The most frequently performed reconstruction was a rectus abdominis musculo-cutaneous flap. Six patients developed post operative complications.

Complete/adequate surgical margins were achieved in seven patients. A further five patients had margins designated as “narrow” or “marginal”.

Six patients received post operative radiotherapy based on the multidisciplinary clinic review. Three patients were referred for radiotherapy but did not receive treatment. Five patients developed recurrences and four of these patients died.

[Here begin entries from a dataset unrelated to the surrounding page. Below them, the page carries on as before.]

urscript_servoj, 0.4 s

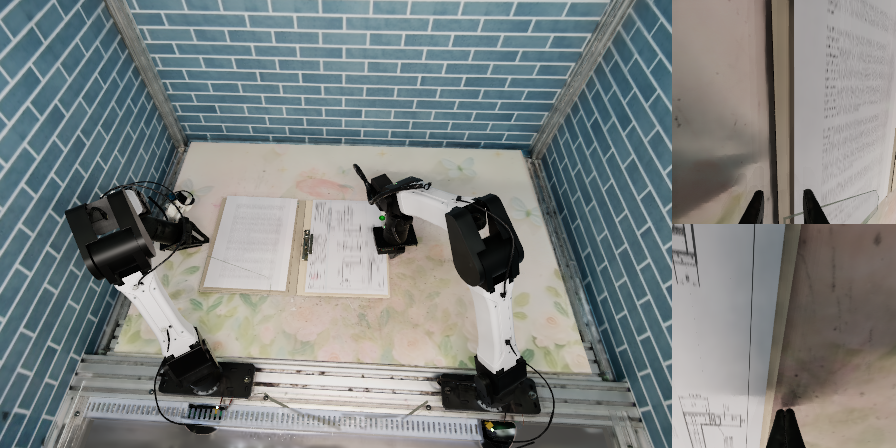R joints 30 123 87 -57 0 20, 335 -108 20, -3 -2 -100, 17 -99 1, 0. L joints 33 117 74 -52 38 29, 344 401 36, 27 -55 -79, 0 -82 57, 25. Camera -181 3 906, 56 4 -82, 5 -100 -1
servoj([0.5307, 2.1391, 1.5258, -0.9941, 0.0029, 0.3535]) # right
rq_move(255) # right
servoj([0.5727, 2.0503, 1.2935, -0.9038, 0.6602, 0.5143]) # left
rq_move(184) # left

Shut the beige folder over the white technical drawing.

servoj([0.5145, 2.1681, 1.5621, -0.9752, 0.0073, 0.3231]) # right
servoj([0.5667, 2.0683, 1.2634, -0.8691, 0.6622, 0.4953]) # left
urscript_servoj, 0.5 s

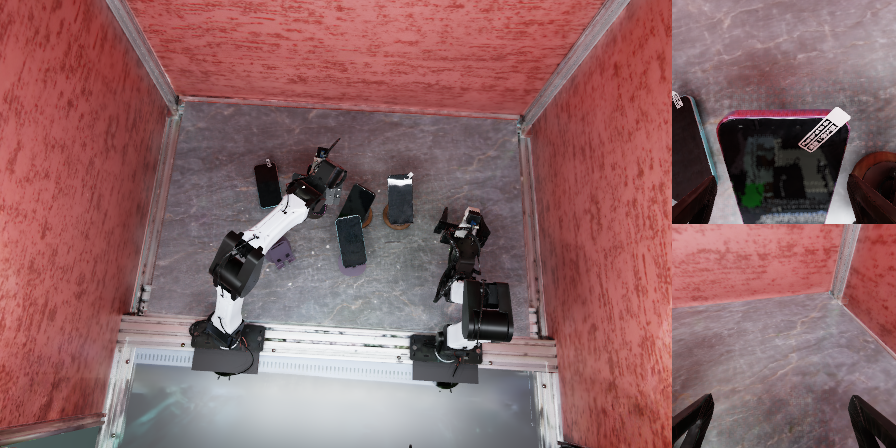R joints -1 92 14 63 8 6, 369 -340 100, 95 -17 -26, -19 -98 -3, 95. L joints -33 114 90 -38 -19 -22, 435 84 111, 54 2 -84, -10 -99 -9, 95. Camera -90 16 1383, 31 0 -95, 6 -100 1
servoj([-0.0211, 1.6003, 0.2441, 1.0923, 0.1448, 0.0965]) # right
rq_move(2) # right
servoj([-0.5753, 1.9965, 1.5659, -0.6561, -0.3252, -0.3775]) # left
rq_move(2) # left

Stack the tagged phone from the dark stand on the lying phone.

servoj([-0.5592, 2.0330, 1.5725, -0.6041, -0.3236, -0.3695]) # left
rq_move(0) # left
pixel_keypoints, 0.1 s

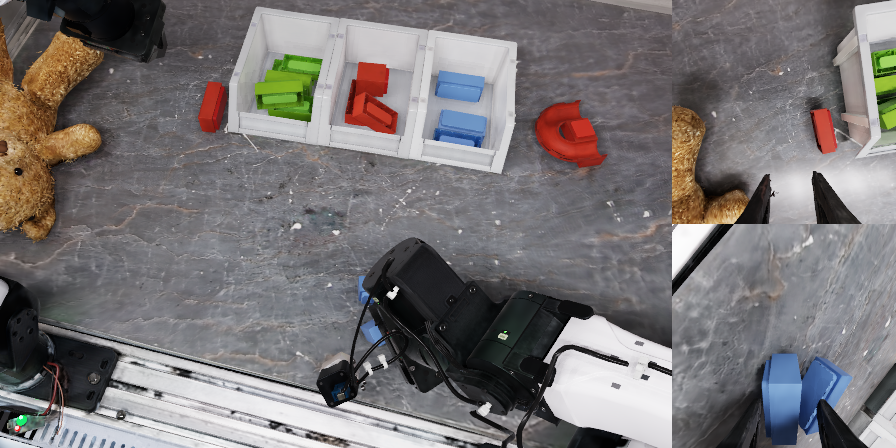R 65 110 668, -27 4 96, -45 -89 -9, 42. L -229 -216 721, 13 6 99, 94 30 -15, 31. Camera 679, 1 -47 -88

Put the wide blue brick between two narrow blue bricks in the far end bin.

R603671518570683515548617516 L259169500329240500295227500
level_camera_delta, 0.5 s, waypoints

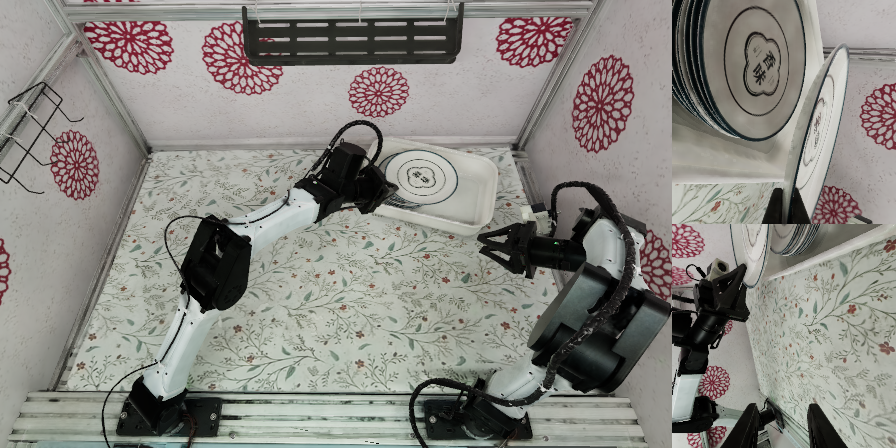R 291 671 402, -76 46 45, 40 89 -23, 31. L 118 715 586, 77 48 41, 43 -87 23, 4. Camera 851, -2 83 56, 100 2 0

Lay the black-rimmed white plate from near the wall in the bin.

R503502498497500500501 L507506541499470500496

Discussion: Groin sarcomas represent a surgical and logistical challenge.

The anatomical topography makes complete surgical excision difficult without available reconstructive techniques and complication rates can be high.

Referral of these patients to the regional sarcoma service is often delayed whilst exploration or biopsy is performed. This delay can persist even after a diagnosis of sarcoma has been made. Communication with colleagues in other centres may be the key to improving this side of management.